Composition is the act of combining parts to make a whole, a program can be expressed as functions built on top of other functions representing different levels of abstraction spanning from human to machine. This fits very well with the instinctive way of solving problems for humans expressed by the idea of divide et impera. A complex problem is divided in smaller and simpler problems that are easier to solve so that the global solution is the combination of all the solutions of the smaller problems. Different programming paradigms slice the problems in different ways depending on the tools used to combine the solutions for the subproblems. Composability is more effective when used on pure functions to avoid the problems deriving from hidden side effects.
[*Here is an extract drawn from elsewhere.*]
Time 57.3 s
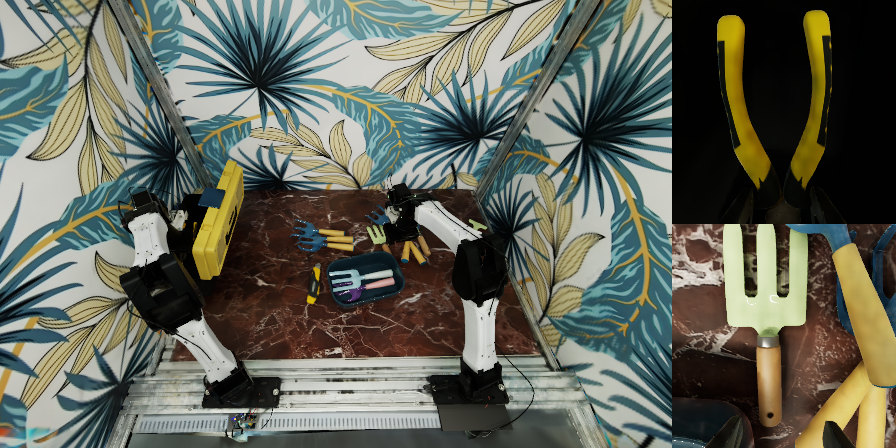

The fundamental building block of functional programming is the function application to its input values. A function that associates one and only one value to its inputs without any other effects is called a pure function; that is the function only observable effect on the program execution is the computation of the result given the inputs. A function application is basically a table that maps inputs to outputs. The formalisation of this concept is called referential transparency and is a property of expressions in general, not just functions. This means that you can achieve referential transparency with any language and any paradigm. Referential transparent expressions can be evaluated at any time, this allows us to replace symbols with their implementations and the flow of execution is now not relevant anymore enabling parallel evaluation without the problems deriving from race conditions; on top of this previously calculated results can be cached improving performance at the cost of memory. On a human perspective purity is even more valuable because of our limited capacity to reason.
In functional programming functions are first class citizens and as such they have a prominent role to the point that they can be treated as values and passed as arguments to other functions to produce more complex computations. Functions accepting other functions as parameters or returning functions as the result of a computation are called high order functions.
Modular software is well designed software because it is made of independent components that can be replaced or extended without causing ripple effects while cooperating to deliver value. The key benefit of functional programming is the improved modularisation of code built from smaller, testable and reusable components that can be understood independently. The meaning of the whole depends only on the meaning of the components and on the ways you can combine them; this simplifies the reasoning about the software because functions behave like connected black boxes.